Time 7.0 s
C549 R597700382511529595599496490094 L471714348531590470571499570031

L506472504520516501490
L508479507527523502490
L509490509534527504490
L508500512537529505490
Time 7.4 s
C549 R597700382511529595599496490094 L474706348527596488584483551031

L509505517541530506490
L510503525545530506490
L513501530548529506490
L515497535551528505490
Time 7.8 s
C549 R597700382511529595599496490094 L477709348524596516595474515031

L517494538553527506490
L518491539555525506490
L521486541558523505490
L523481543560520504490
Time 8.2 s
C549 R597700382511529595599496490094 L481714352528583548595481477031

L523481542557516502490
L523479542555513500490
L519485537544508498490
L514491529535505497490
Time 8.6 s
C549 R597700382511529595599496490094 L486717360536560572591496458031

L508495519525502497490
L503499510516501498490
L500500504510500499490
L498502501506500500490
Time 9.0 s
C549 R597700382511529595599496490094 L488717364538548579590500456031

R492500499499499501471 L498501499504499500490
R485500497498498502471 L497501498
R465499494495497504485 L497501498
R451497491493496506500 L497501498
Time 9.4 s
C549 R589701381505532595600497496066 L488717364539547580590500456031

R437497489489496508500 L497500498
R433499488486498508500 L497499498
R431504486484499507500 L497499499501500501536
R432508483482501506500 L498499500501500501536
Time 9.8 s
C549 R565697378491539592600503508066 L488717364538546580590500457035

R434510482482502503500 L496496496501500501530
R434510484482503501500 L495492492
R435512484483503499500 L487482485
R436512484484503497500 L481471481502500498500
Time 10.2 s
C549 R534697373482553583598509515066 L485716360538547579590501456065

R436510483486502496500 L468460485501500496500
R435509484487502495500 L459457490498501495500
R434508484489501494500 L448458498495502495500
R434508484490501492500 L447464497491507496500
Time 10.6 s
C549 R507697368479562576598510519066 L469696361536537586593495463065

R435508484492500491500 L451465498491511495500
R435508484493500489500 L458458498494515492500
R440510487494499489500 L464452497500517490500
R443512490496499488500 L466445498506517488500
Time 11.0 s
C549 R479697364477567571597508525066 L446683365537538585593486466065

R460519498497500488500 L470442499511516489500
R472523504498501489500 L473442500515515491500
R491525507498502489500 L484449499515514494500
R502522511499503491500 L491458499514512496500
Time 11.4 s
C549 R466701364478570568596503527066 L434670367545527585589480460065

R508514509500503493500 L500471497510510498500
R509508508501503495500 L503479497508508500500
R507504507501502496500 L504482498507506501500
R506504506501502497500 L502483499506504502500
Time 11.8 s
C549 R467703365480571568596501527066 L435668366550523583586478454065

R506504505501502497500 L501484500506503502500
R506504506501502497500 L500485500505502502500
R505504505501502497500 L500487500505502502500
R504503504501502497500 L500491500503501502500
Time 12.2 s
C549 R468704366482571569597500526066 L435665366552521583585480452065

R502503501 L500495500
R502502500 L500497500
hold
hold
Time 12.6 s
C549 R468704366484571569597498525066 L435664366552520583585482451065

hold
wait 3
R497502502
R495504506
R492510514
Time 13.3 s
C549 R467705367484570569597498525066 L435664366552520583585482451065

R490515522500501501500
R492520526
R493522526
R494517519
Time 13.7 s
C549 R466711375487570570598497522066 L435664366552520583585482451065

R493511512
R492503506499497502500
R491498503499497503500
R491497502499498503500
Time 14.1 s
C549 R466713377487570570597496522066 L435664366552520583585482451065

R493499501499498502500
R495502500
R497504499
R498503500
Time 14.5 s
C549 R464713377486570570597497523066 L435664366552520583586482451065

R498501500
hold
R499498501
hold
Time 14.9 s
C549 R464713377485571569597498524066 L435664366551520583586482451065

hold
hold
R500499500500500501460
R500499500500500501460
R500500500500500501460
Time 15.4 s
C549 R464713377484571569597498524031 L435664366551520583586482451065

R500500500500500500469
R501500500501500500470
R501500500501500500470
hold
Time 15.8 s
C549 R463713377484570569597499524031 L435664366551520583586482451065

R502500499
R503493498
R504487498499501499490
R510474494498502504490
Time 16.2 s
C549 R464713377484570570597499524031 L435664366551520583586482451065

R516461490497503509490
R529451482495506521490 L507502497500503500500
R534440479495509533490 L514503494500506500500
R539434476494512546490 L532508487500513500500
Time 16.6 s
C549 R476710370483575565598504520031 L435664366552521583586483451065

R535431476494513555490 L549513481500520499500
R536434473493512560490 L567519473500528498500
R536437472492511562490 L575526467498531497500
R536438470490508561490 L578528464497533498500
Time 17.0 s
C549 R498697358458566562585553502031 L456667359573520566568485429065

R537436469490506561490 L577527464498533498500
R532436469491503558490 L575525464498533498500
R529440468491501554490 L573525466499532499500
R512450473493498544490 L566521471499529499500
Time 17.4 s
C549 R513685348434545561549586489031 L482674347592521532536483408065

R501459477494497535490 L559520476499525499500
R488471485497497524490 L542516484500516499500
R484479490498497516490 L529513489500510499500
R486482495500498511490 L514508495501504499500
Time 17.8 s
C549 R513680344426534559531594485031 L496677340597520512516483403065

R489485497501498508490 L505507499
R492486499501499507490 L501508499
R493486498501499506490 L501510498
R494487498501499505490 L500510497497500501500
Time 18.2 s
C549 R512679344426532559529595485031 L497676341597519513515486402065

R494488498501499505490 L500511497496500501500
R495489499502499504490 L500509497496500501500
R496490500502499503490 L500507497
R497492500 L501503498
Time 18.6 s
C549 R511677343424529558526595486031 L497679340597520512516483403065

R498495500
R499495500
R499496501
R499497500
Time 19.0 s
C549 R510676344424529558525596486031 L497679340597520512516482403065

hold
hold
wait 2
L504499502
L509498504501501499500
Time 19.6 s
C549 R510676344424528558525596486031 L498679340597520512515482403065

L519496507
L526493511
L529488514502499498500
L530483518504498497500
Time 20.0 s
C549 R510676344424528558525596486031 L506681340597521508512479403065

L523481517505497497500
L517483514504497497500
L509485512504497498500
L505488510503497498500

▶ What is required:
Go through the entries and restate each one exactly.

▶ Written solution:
Time 7.0 s
C549 R597700382511529595599496490094 L471714348531590470571499570031

L506472504520516501490
L508479507527523502490
L509490509534527504490
L508500512537529505490
Time 7.4 s
C549 R597700382511529595599496490094 L474706348527596488584483551031

L509505517541530506490
L510503525545530506490
L513501530548529506490
L515497535551528505490
Time 7.8 s
C549 R597700382511529595599496490094 L477709348524596516595474515031

L517494538553527506490
L518491539555525506490
L521486541558523505490
L523481543560520504490
Time 8.2 s
C549 R597700382511529595599496490094 L481714352528583548595481477031

L523481542557516502490
L523479542555513500490
L519485537544508498490
L514491529535505497490
Time 8.6 s
C549 R597700382511529595599496490094 L486717360536560572591496458031

L508495519525502497490
L503499510516501498490
L500500504510500499490
L498502501506500500490
Time 9.0 s
C549 R597700382511529595599496490094 L488717364538548579590500456031

R492500499499499501471 L498501499504499500490
R485500497498498502471 L497501498
R465499494495497504485 L497501498
R451497491493496506500 L497501498
Time 9.4 s
C549 R589701381505532595600497496066 L488717364539547580590500456031

R437497489489496508500 L497500498
R433499488486498508500 L497499498
R431504486484499507500 L497499499501500501536
R432508483482501506500 L498499500501500501536
Time 9.8 s
C549 R565697378491539592600503508066 L488717364538546580590500457035

R434510482482502503500 L496496496501500501530
R434510484482503501500 L495492492
R435512484483503499500 L487482485
R436512484484503497500 L481471481502500498500
Time 10.2 s
C549 R534697373482553583598509515066 L485716360538547579590501456065

R436510483486502496500 L468460485501500496500
R435509484487502495500 L459457490498501495500
R434508484489501494500 L448458498495502495500
R434508484490501492500 L447464497491507496500
Time 10.6 s
C549 R507697368479562576598510519066 L469696361536537586593495463065

R435508484492500491500 L451465498491511495500
R435508484493500489500 L458458498494515492500
R440510487494499489500 L464452497500517490500
R443512490496499488500 L466445498506517488500
Time 11.0 s
C549 R479697364477567571597508525066 L446683365537538585593486466065

R460519498497500488500 L470442499511516489500
R472523504498501489500 L473442500515515491500
R491525507498502489500 L484449499515514494500
R502522511499503491500 L491458499514512496500
Time 11.4 s
C549 R466701364478570568596503527066 L434670367545527585589480460065

R508514509500503493500 L500471497510510498500
R509508508501503495500 L503479497508508500500
R507504507501502496500 L504482498507506501500
R506504506501502497500 L502483499506504502500
Time 11.8 s
C549 R467703365480571568596501527066 L435668366550523583586478454065

R506504505501502497500 L501484500506503502500
R506504506501502497500 L500485500505502502500
R505504505501502497500 L500487500505502502500
R504503504501502497500 L500491500503501502500
Time 12.2 s
C549 R468704366482571569597500526066 L435665366552521583585480452065

R502503501 L500495500
R502502500 L500497500
hold
hold
Time 12.6 s
C549 R468704366484571569597498525066 L435664366552520583585482451065

hold
wait 3
R497502502
R495504506
R492510514
Time 13.3 s
C549 R467705367484570569597498525066 L435664366552520583585482451065

R490515522500501501500
R492520526
R493522526
R494517519
Time 13.7 s
C549 R466711375487570570598497522066 L435664366552520583585482451065

R493511512
R492503506499497502500
R491498503499497503500
R491497502499498503500
Time 14.1 s
C549 R466713377487570570597496522066 L435664366552520583585482451065

R493499501499498502500
R495502500
R497504499
R498503500
Time 14.5 s
C549 R464713377486570570597497523066 L435664366552520583586482451065

R498501500
hold
R499498501
hold
Time 14.9 s
C549 R464713377485571569597498524066 L435664366551520583586482451065

hold
hold
R500499500500500501460
R500499500500500501460
R500500500500500501460
Time 15.4 s
C549 R464713377484571569597498524031 L435664366551520583586482451065

R500500500500500500469
R501500500501500500470
R501500500501500500470
hold
Time 15.8 s
C549 R463713377484570569597499524031 L435664366551520583586482451065

R502500499
R503493498
R504487498499501499490
R510474494498502504490
Time 16.2 s
C549 R464713377484570570597499524031 L435664366551520583586482451065

R516461490497503509490
R529451482495506521490 L507502497500503500500
R534440479495509533490 L514503494500506500500
R539434476494512546490 L532508487500513500500
Time 16.6 s
C549 R476710370483575565598504520031 L435664366552521583586483451065

R535431476494513555490 L549513481500520499500
R536434473493512560490 L567519473500528498500
R536437472492511562490 L575526467498531497500
R536438470490508561490 L578528464497533498500
Time 17.0 s
C549 R498697358458566562585553502031 L456667359573520566568485429065

R537436469490506561490 L577527464498533498500
R532436469491503558490 L575525464498533498500
R529440468491501554490 L573525466499532499500
R512450473493498544490 L566521471499529499500
Time 17.4 s
C549 R513685348434545561549586489031 L482674347592521532536483408065

R501459477494497535490 L559520476499525499500
R488471485497497524490 L542516484500516499500
R484479490498497516490 L529513489500510499500
R486482495500498511490 L514508495501504499500
Time 17.8 s
C549 R513680344426534559531594485031 L496677340597520512516483403065

R489485497501498508490 L505507499
R492486499501499507490 L501508499
R493486498501499506490 L501510498
R494487498501499505490 L500510497497500501500
Time 18.2 s
C549 R512679344426532559529595485031 L497676341597519513515486402065

R494488498501499505490 L500511497496500501500
R495489499502499504490 L500509497496500501500
R496490500502499503490 L500507497
R497492500 L501503498
Time 18.6 s
C549 R511677343424529558526595486031 L497679340597520512516483403065

R498495500
R499495500
R499496501
R499497500
Time 19.0 s
C549 R510676344424529558525596486031 L497679340597520512516482403065

hold
hold
wait 2
L504499502
L509498504501501499500
Time 19.6 s
C549 R510676344424528558525596486031 L498679340597520512515482403065

L519496507
L526493511
L529488514502499498500
L530483518504498497500
Time 20.0 s
C549 R510676344424528558525596486031 L506681340597521508512479403065

L523481517505497497500
L517483514504497497500
L509485512504497498500
L505488510503497498500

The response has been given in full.